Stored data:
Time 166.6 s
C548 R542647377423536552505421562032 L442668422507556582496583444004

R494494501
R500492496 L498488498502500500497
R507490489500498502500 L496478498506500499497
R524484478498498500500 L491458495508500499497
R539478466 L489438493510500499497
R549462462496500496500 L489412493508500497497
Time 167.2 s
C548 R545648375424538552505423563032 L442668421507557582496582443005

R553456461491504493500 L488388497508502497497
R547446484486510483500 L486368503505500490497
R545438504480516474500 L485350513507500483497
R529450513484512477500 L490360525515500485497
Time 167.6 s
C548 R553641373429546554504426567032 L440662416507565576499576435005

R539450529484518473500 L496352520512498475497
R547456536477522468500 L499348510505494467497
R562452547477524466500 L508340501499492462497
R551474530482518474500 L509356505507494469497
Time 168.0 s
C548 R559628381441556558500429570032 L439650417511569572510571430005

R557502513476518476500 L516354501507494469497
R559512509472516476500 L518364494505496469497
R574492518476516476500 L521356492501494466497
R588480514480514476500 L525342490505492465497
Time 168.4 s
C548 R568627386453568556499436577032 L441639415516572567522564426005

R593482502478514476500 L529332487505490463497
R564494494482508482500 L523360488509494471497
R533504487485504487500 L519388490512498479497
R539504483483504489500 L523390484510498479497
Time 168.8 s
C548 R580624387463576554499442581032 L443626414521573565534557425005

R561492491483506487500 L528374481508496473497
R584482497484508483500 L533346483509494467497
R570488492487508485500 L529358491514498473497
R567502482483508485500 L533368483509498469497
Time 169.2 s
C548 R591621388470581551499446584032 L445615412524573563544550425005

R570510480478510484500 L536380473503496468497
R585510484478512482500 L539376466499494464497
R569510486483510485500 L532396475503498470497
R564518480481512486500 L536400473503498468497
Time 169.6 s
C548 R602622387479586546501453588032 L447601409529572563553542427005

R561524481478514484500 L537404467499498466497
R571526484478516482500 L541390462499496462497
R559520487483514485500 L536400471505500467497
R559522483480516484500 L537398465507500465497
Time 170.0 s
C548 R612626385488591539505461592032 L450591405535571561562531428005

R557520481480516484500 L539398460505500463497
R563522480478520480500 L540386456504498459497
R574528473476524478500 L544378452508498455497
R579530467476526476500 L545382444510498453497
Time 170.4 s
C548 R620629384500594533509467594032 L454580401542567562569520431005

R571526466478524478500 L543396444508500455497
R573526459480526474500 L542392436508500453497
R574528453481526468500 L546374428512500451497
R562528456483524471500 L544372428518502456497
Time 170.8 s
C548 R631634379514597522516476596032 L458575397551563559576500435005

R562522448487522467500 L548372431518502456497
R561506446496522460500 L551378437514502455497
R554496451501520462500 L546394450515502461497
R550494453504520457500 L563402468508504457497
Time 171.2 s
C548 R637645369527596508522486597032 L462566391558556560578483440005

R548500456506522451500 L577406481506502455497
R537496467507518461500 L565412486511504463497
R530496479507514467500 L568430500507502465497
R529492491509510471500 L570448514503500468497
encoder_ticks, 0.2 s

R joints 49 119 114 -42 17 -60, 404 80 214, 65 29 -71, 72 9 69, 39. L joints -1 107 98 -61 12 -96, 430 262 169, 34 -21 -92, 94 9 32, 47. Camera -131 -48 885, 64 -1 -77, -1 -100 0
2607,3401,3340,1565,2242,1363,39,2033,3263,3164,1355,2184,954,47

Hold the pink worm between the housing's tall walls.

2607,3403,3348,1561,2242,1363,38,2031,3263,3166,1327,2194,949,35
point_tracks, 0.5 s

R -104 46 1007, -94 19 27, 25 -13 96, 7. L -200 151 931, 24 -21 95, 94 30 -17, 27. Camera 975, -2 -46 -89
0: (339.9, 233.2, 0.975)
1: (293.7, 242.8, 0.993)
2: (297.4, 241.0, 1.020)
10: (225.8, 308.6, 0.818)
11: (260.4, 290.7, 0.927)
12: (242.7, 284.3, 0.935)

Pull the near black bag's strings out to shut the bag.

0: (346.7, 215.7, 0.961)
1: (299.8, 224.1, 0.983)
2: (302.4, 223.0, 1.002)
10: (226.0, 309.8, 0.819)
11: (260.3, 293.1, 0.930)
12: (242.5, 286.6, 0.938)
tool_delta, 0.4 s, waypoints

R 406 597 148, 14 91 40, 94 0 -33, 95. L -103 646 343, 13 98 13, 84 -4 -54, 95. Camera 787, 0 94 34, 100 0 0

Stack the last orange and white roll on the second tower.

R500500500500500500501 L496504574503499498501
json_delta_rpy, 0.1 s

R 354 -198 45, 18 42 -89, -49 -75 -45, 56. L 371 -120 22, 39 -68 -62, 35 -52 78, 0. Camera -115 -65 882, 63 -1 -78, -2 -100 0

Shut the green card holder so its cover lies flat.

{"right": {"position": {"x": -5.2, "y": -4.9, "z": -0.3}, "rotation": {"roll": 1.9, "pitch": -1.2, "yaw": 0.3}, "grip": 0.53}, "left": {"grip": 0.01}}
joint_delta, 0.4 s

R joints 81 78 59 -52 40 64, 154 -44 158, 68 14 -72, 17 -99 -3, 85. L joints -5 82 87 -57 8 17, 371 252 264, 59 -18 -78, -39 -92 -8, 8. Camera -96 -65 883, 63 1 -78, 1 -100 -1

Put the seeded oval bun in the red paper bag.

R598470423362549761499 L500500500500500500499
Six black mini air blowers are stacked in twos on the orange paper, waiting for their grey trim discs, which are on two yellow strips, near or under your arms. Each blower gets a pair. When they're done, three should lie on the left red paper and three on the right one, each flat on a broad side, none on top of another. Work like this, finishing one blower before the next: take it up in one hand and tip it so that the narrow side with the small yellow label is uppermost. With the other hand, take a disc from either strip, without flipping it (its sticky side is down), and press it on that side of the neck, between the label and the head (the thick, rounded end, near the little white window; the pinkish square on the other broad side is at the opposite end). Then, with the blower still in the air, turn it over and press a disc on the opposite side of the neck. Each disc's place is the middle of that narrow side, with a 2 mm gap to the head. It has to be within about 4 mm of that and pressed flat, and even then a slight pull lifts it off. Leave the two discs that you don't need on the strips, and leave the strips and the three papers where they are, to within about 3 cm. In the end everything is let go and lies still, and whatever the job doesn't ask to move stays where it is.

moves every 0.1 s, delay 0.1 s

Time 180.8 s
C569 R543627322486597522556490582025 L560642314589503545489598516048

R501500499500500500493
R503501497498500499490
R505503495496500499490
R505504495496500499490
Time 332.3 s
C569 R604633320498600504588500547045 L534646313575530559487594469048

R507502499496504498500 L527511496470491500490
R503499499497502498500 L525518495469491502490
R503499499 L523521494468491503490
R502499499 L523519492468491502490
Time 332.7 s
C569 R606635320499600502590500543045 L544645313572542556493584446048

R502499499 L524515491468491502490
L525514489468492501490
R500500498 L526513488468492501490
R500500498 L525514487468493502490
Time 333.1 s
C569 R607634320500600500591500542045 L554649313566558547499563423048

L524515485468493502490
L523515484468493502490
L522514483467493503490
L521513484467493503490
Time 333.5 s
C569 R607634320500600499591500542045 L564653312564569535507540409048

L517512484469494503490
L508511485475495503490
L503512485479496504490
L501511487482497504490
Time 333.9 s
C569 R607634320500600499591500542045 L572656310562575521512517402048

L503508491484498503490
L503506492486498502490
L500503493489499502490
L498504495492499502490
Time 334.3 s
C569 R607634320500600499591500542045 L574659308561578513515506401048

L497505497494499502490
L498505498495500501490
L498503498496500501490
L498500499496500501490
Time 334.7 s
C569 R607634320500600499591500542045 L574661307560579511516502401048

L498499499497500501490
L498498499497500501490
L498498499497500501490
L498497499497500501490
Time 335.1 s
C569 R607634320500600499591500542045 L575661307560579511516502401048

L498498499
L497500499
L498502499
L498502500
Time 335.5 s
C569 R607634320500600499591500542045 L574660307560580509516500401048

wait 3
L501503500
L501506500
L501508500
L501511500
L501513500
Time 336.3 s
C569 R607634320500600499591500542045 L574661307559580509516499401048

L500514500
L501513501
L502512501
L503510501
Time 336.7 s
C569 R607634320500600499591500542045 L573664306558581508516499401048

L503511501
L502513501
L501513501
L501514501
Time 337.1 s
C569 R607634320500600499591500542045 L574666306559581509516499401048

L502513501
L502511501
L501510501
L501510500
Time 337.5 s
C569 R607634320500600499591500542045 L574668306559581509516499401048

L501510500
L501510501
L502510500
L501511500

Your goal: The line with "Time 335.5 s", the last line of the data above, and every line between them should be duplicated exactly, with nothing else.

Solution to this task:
Time 335.5 s
C569 R607634320500600499591500542045 L574660307560580509516500401048

wait 3
L501503500
L501506500
L501508500
L501511500
L501513500
Time 336.3 s
C569 R607634320500600499591500542045 L574661307559580509516499401048

L500514500
L501513501
L502512501
L503510501
Time 336.7 s
C569 R607634320500600499591500542045 L573664306558581508516499401048

L503511501
L502513501
L501513501
L501514501
Time 337.1 s
C569 R607634320500600499591500542045 L574666306559581509516499401048

L502513501
L502511501
L501510501
L501510500
Time 337.5 s
C569 R607634320500600499591500542045 L574668306559581509516499401048

L501510500
L501510501
L502510500
L501511500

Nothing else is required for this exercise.